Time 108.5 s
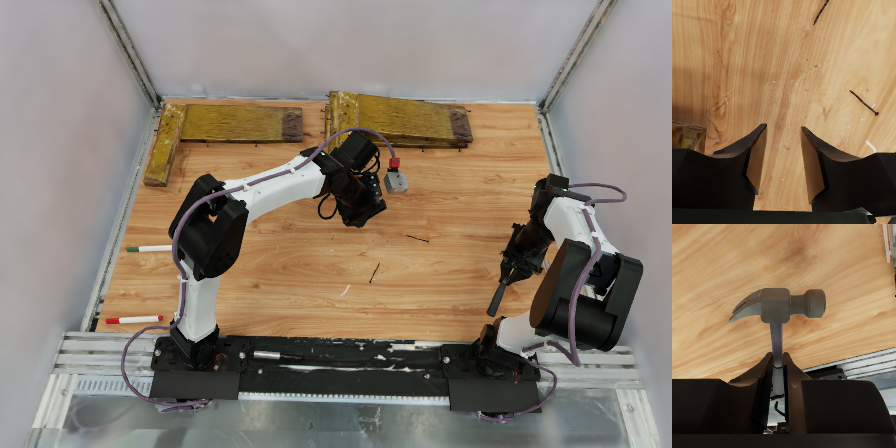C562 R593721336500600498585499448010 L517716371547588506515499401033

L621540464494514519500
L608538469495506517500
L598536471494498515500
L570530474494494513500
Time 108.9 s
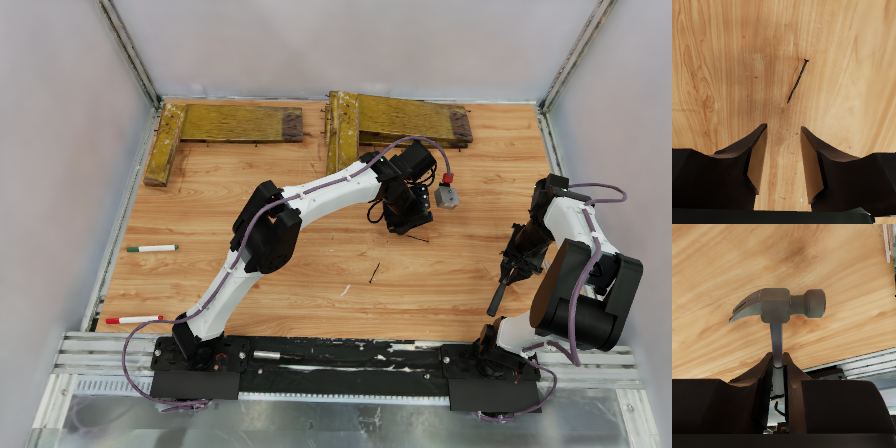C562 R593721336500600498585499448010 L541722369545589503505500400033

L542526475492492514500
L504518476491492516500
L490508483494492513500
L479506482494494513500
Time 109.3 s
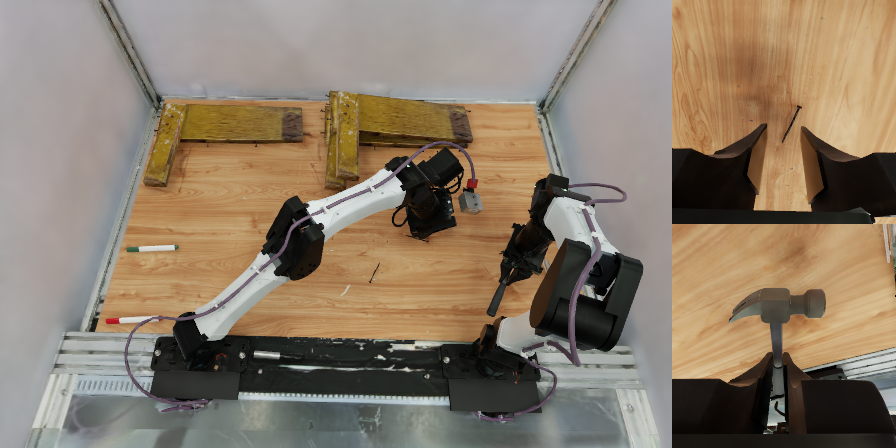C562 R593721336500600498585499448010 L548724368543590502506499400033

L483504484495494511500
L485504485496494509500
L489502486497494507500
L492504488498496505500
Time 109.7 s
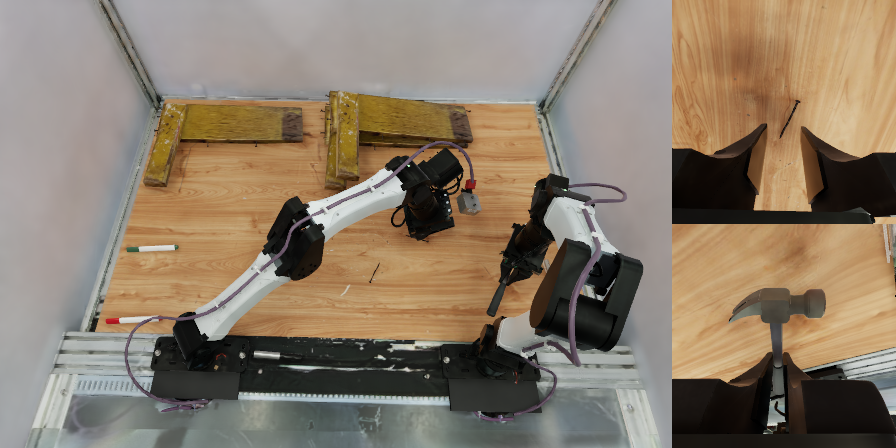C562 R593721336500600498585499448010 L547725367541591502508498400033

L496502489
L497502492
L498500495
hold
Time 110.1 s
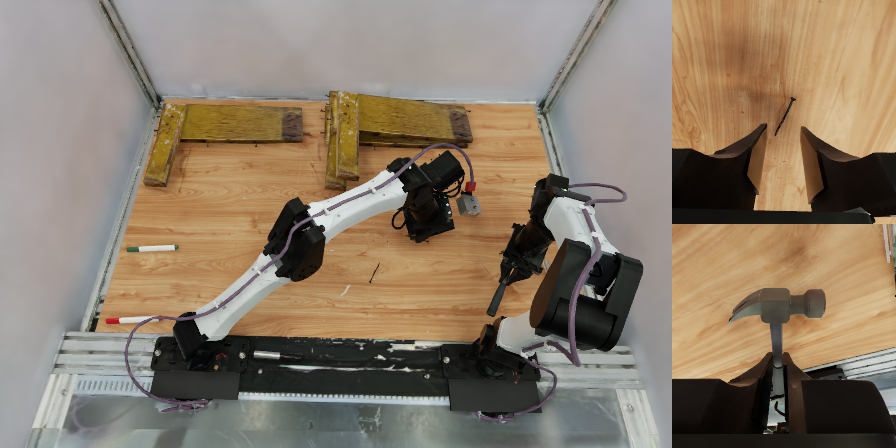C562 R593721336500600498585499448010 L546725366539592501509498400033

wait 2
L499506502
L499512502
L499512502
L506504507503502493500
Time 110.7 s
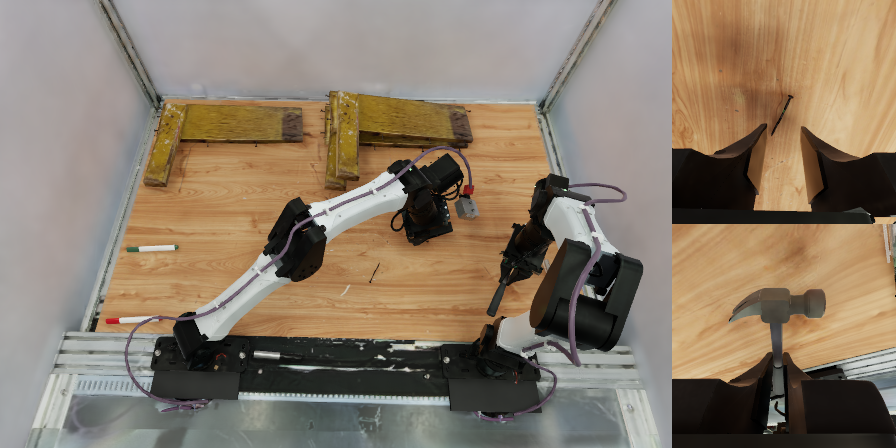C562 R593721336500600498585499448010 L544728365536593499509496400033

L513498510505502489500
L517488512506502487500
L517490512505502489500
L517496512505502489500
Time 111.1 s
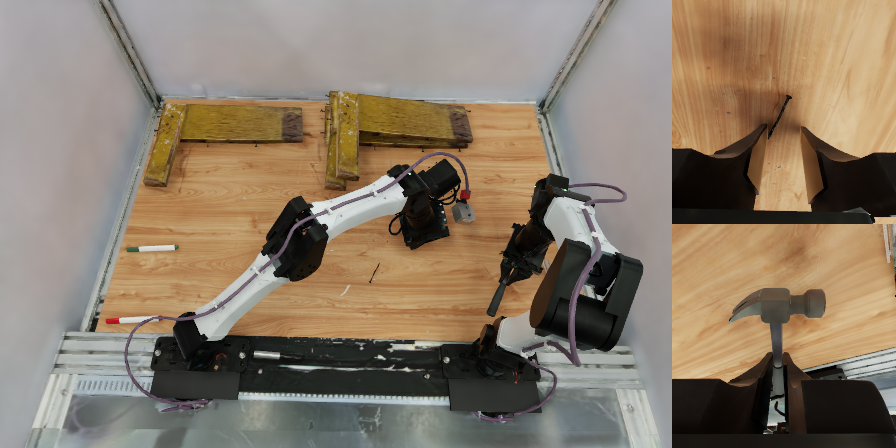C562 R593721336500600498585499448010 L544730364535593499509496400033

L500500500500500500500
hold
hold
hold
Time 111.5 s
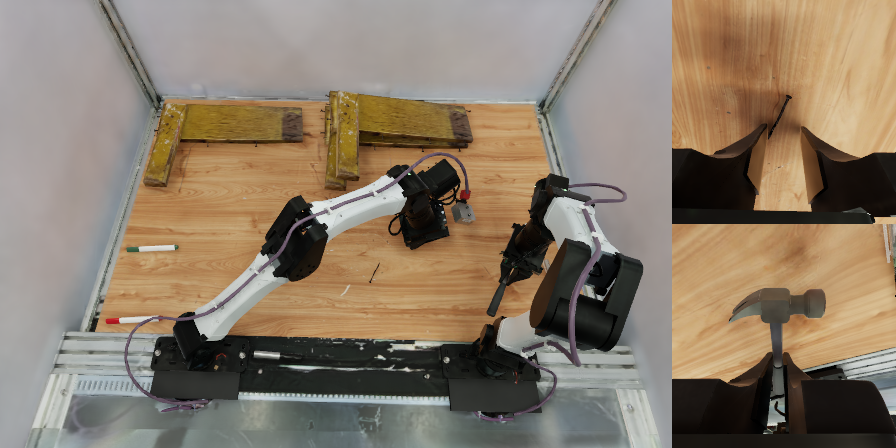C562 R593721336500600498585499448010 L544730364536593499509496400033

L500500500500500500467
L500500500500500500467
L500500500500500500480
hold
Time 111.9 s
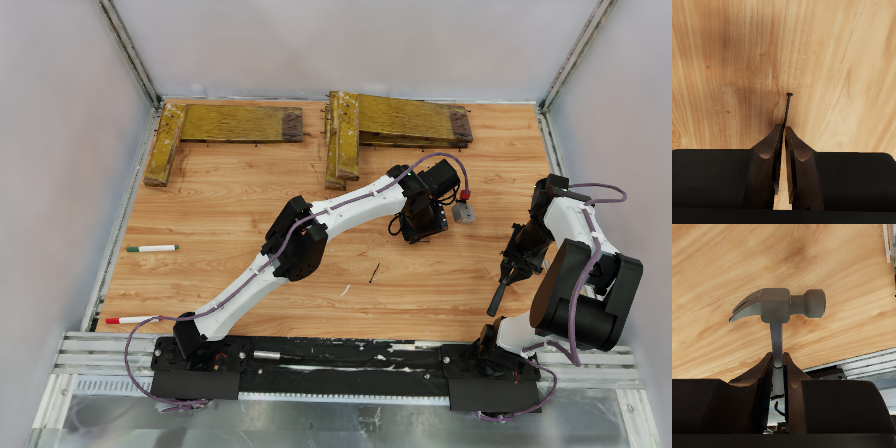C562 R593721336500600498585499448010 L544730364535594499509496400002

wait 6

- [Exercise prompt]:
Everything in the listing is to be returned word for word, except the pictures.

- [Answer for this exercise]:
Time 108.5 s
C562 R593721336500600498585499448010 L517716371547588506515499401033

L621540464494514519500
L608538469495506517500
L598536471494498515500
L570530474494494513500
Time 108.9 s
C562 R593721336500600498585499448010 L541722369545589503505500400033

L542526475492492514500
L504518476491492516500
L490508483494492513500
L479506482494494513500
Time 109.3 s
C562 R593721336500600498585499448010 L548724368543590502506499400033

L483504484495494511500
L485504485496494509500
L489502486497494507500
L492504488498496505500
Time 109.7 s
C562 R593721336500600498585499448010 L547725367541591502508498400033

L496502489
L497502492
L498500495
hold
Time 110.1 s
C562 R593721336500600498585499448010 L546725366539592501509498400033

wait 2
L499506502
L499512502
L499512502
L506504507503502493500
Time 110.7 s
C562 R593721336500600498585499448010 L544728365536593499509496400033

L513498510505502489500
L517488512506502487500
L517490512505502489500
L517496512505502489500
Time 111.1 s
C562 R593721336500600498585499448010 L544730364535593499509496400033

L500500500500500500500
hold
hold
hold
Time 111.5 s
C562 R593721336500600498585499448010 L544730364536593499509496400033

L500500500500500500467
L500500500500500500467
L500500500500500500480
hold
Time 111.9 s
C562 R593721336500600498585499448010 L544730364535594499509496400002

wait 6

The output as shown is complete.